Technographa

Scientific classification
- Kingdom: Animalia
- Phylum: Arthropoda
- Class: Insecta
- Order: Lepidoptera
- Family: Lecithoceridae
- Subfamily: Lecithocerinae
- Genus: Technographa Meyrick, 1925
- Species: T. ephestris
- Binomial name: Technographa ephestris (Meyrick, 1908)
- Synonyms: Tingentera ephestris Meyrick, 1908;

= Technographa =

- Authority: (Meyrick, 1908)
- Synonyms: Tingentera ephestris Meyrick, 1908
- Parent authority: Meyrick, 1925

Genus of moths

Technographa is a genus of moth in the family Lecithoceridae. It contains the species Technographa ephestris, which is found in Sri Lanka.

The wingspan is 16–18 mm. The forewings are orange with a blackish dot on the base of the costa. There is a fascia near the base composed of two irregular dark fuscous lines mixed with leaden-metallic coincident at the extremities. There is a similar irregular transverse line at one-fourth, closely followed by a moderate dark fuscous fascia, narrowed on the costa and dilated on the dorsum.
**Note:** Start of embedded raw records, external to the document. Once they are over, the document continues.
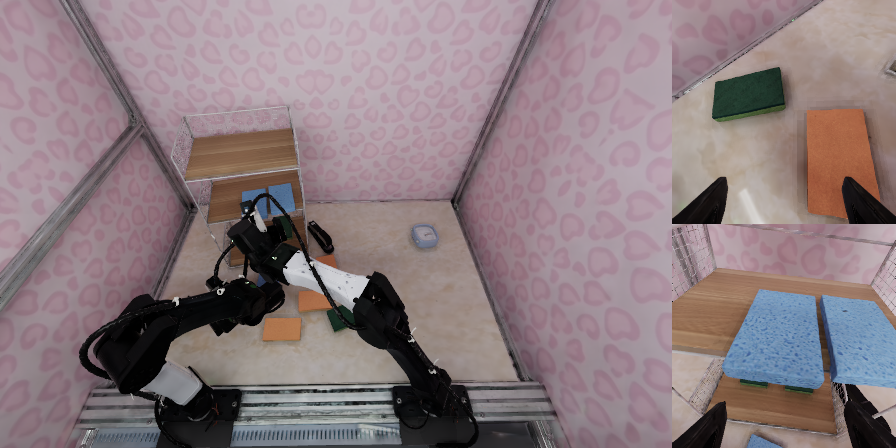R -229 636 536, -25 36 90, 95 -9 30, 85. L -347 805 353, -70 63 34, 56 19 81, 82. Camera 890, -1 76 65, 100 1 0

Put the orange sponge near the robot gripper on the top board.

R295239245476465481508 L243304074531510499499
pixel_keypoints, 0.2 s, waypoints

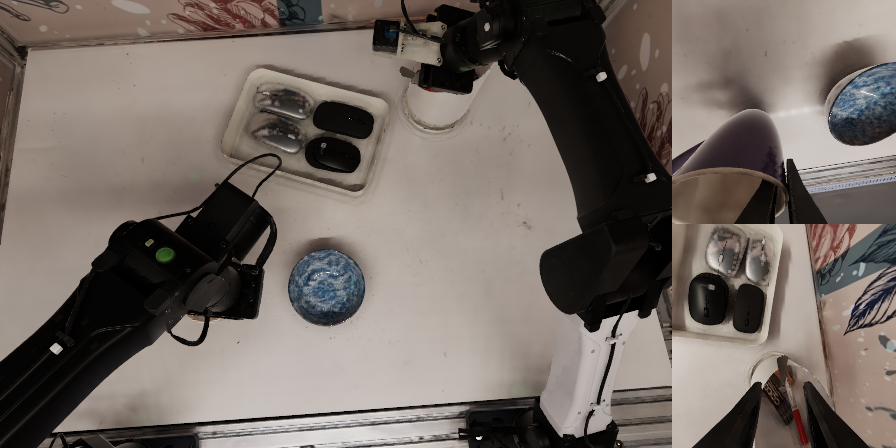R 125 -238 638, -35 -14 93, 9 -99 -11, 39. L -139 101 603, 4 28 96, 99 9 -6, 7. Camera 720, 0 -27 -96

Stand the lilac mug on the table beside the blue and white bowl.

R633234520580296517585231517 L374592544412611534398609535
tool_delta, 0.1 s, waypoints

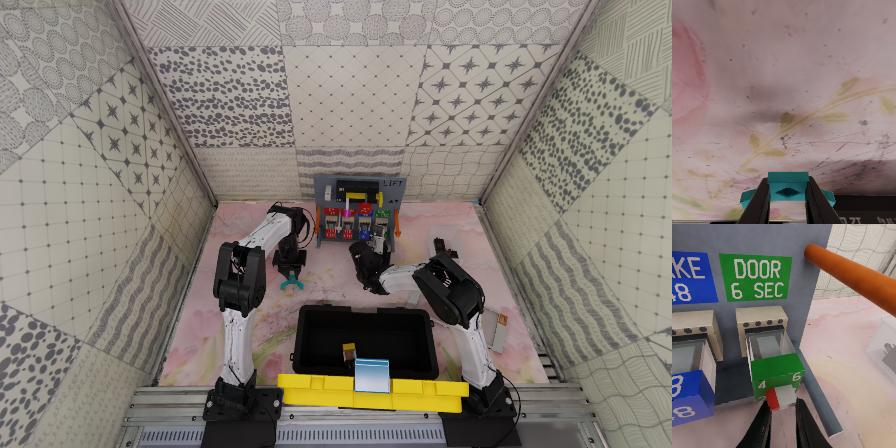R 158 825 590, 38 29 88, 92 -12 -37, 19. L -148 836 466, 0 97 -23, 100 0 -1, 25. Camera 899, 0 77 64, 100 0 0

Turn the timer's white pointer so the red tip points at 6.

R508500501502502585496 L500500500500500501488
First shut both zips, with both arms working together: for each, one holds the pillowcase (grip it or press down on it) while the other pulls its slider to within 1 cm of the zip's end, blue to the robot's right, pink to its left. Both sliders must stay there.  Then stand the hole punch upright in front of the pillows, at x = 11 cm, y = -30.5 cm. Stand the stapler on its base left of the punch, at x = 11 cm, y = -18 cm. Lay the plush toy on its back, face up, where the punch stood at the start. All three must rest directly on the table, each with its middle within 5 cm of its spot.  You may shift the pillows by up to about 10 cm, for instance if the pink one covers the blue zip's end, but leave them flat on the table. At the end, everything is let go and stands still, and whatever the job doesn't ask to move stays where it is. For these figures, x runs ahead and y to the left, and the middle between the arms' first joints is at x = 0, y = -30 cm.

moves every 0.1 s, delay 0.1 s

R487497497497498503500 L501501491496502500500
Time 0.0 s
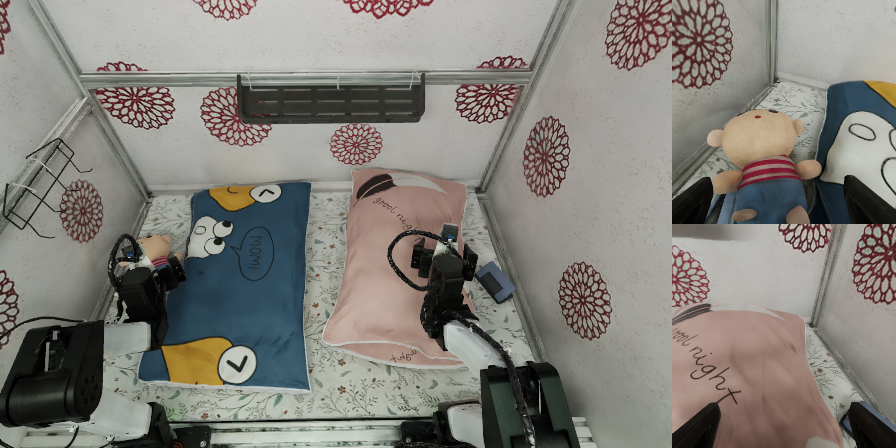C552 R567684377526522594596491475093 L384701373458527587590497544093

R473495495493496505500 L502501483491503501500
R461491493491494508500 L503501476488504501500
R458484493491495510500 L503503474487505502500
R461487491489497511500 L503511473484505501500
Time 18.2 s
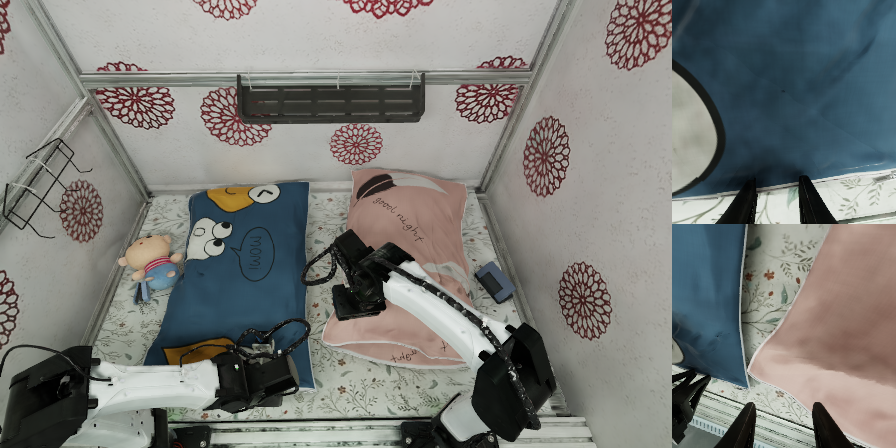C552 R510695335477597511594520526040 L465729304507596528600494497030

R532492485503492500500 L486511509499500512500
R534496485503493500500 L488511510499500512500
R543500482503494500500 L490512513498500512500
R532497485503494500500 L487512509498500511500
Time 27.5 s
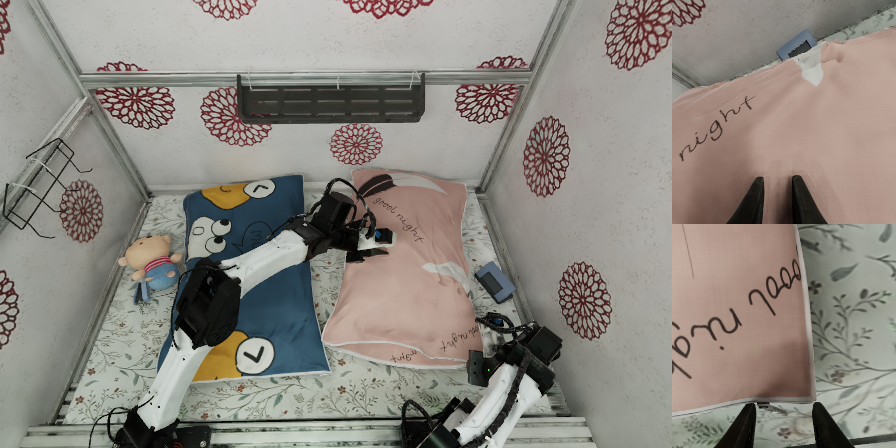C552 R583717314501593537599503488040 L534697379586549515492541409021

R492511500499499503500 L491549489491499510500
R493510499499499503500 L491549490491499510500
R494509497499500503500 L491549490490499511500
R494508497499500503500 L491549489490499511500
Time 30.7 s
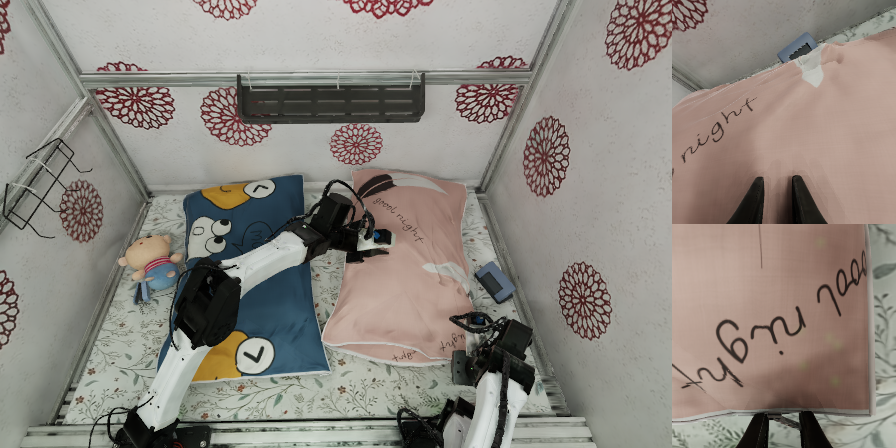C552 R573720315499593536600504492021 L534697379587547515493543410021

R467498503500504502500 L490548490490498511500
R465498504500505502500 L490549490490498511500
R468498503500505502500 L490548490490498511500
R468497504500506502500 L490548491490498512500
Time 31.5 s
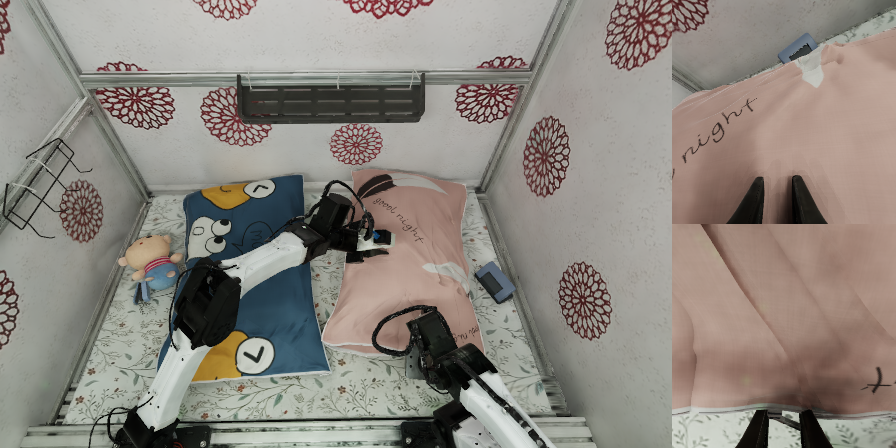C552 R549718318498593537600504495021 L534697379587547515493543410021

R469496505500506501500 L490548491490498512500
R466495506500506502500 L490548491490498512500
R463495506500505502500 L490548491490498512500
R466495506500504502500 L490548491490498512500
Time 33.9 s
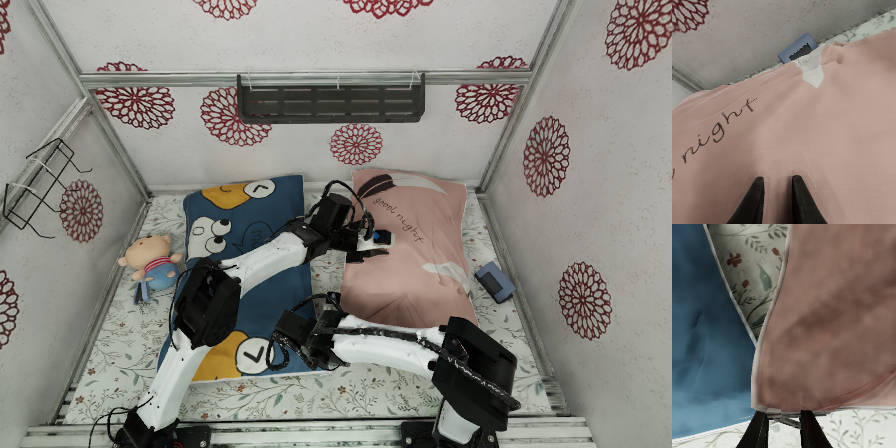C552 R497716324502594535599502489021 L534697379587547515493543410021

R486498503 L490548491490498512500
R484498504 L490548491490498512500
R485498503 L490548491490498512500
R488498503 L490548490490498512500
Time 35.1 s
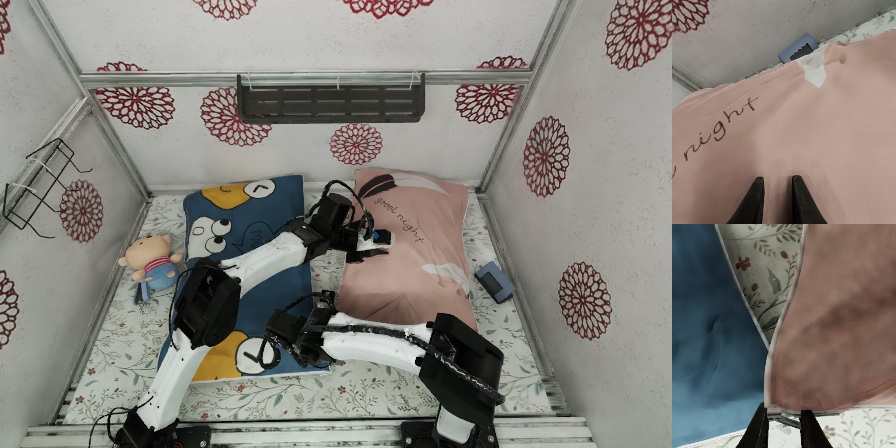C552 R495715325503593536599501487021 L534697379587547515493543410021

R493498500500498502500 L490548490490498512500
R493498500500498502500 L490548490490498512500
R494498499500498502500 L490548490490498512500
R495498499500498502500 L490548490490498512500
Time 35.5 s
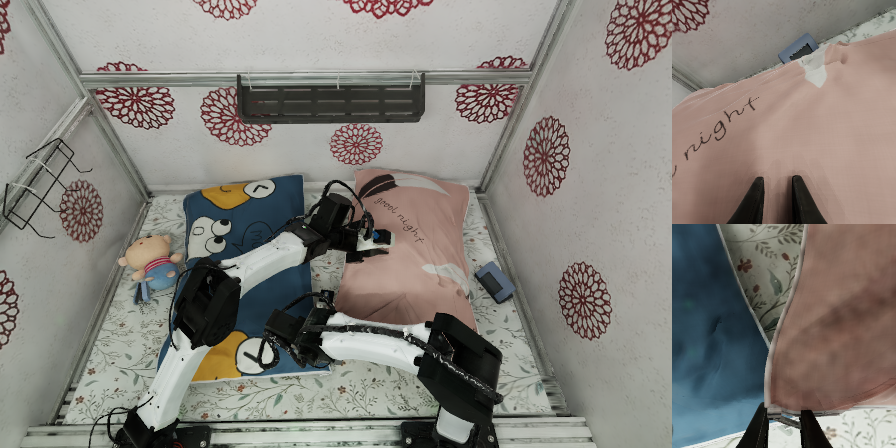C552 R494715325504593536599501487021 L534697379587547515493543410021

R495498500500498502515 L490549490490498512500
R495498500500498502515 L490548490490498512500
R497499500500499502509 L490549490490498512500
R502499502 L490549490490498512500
There is a round dark fuscous dot mixed with leaden-metallic in the middle of the disc and a moderate inwards-curved fascia of fuscous suffusion from about three-fourths of the costa to the tornus, marked with a strongly inwards-oblique leaden-metallic streak from the costa, a dot below the middle, and a longitudinal mark on the tornus. There are also three similar longitudinal leaden-metallic marks on the termen, and one on the costa before the apex, more or less surrounded with fuscous suffusion. The hindwings are rather dark grey with a small whitish-ochreous patch at the tornus, above which is a hyaline groove containing a pencil of whitish-ochreous hairs.